Les hommes de Lobsang s'élançaient à travers le corridor du Wakhan, une étroite bande de vallées alpines glaciale et perchée, enserrée par des montagnes culminant à plus de sept mille mètres.
La vallée s'étendait depuis la province du Badakhshan en suivant les sources de l'Amou-Daria puis le fleuve Wakhan jusqu'à Sarhad-e-Borghil. Les deux rivières prennaient leurs sources dans les montagnes du Pamir. La marche était épuisante, le sol instable et les pentes escarpées rendaient le parcours difficile. “Ne relâchez pas votre attention. Chaque pas nous rapproche du but,” rappelait Lobsang, le vent mordant de l'Hindu Kuch soufflant à travers ses mots.
Dans leurs villages juchés sur les flancs des montagnes, les Wakhis, ignoraient le sunnisme dominant le reste de l’Afghanistan. De confession ismaélienne, les Wakhis vénéraient l’Aga Khan, le chef spirituel des ismaéliens nizârites.
De confession ismaélienne, les Wakhis vénéraient l’Aga Khan
Dans la vallée baignée par la rivière Wakhan, les hameaux s'éparpillaient le long des flots verdoyants, nichés entre les hautes herbes, les peupliers et les champs de blé, le tout surplombé par les majestueuses chaînes du Pamir, un enchaînement de vallées glaciaires, de steppes et de plateaux balayés par les vents.
De passe en passe, les chemins arides traversaient des maquis odorants et des dunes plantées de graminées, des prairies rases et des plaines de cailloux, offrant un paysage à la fois austère et envoûtant.

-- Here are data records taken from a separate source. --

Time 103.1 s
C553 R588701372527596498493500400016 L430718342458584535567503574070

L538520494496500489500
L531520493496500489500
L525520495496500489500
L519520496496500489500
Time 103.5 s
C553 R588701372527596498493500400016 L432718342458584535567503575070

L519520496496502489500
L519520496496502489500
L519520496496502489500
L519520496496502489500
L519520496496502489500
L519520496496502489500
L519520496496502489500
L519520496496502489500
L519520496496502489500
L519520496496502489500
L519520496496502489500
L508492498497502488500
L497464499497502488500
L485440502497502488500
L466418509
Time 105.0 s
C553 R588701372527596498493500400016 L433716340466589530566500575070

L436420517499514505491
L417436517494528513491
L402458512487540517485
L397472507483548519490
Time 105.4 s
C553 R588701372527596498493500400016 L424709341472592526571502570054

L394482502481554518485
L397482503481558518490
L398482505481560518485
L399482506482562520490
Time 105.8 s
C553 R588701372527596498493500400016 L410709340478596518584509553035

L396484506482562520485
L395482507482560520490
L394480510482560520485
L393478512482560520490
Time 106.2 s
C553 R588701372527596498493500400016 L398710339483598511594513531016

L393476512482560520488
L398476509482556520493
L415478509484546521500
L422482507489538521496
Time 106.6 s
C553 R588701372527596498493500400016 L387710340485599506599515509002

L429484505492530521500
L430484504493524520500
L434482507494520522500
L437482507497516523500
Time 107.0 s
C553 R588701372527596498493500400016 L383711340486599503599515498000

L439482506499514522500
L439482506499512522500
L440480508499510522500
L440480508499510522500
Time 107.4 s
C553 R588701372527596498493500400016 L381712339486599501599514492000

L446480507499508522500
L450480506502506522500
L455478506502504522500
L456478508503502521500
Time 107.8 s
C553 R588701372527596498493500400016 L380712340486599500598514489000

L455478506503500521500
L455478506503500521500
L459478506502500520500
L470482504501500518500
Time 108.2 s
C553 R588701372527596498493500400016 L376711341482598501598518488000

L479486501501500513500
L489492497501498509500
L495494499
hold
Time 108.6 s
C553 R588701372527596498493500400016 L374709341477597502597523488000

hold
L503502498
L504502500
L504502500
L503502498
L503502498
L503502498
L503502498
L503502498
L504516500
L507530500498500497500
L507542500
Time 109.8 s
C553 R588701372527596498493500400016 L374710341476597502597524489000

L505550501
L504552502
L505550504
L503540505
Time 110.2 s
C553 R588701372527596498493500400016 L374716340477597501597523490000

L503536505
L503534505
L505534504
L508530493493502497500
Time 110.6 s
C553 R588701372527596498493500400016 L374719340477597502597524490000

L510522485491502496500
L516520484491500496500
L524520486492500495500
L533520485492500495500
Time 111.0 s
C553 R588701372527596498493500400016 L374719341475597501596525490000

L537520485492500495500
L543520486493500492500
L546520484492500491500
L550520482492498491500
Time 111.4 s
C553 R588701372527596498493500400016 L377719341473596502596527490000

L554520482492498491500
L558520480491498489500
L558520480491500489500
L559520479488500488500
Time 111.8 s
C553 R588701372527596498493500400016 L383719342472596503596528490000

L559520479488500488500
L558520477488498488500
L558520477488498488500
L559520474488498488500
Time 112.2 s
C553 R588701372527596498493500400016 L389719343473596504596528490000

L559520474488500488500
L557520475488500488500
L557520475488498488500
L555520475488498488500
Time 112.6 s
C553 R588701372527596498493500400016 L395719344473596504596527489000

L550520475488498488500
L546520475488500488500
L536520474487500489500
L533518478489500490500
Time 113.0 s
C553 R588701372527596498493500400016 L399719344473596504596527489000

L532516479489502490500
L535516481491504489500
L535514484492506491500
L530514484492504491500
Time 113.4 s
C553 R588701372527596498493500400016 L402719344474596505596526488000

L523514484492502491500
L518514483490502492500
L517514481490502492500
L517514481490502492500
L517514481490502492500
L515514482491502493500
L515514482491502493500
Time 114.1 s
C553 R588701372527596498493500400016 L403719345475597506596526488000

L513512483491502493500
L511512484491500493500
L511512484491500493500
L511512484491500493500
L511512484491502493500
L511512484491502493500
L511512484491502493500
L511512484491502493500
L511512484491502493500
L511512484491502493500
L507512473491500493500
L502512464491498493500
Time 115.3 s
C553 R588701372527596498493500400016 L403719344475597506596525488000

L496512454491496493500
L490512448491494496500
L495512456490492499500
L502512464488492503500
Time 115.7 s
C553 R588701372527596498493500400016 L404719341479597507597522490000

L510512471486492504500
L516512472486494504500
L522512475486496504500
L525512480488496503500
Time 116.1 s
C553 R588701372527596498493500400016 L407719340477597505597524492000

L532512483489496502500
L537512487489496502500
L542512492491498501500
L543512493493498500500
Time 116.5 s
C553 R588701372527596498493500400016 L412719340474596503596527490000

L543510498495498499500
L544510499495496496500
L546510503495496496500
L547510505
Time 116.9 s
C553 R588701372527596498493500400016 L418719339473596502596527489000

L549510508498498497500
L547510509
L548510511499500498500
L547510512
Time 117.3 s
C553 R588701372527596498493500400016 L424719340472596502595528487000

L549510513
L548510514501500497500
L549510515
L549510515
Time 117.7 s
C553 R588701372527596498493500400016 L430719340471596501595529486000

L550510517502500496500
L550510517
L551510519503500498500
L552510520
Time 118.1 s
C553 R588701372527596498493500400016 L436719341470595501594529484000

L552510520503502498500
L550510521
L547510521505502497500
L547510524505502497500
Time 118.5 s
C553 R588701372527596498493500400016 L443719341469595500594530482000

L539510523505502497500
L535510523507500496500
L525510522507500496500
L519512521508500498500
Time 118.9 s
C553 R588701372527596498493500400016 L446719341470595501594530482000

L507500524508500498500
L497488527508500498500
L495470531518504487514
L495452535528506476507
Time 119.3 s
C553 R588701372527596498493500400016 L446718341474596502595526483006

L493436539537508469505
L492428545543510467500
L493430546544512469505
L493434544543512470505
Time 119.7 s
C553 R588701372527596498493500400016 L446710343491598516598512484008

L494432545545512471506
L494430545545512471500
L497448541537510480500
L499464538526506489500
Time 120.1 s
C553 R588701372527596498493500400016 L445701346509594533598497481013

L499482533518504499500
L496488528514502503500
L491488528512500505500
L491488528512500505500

La troupe atteignit non sans difficulté le campement Wakhis de Baza'i Gonbad à la jonction du grand et du petit Pamir. Un campement composé d'une quinzaine de yourtes dressées à distance les unes des autres, près d'un petit torrent dans un repli du terrain. Le reste était aride, la végétation rase laissant passer la poussière, le vent mordant les joues desséchées.
L'Aga Khan, en tant que plus haute autorité spirituelle des Wakhis, était représenté localement par les Shahs. Traditionnellement, ces derniers résidaient en contrebas de la vallée, sur les rives de l'Amou-Daria, au village de Qala Panja, dominé par la puissante famille Sayed. Ethan Sayed, qui dirigeait ce campement, avait cependant choisi de quitter la vallée pour tenter sa chance dans la vallée de l'Hunza au Pakistan.
Il avait promis de revenir après un ou deux hiver, pourtant plus de cinq années s'étaient déjà écoulées depuis son départ. Au camp, personne ne semblait avoir le charisme nécessaire pour lui succéder, et en réalité, personne ne semblait en avoir l'ambition.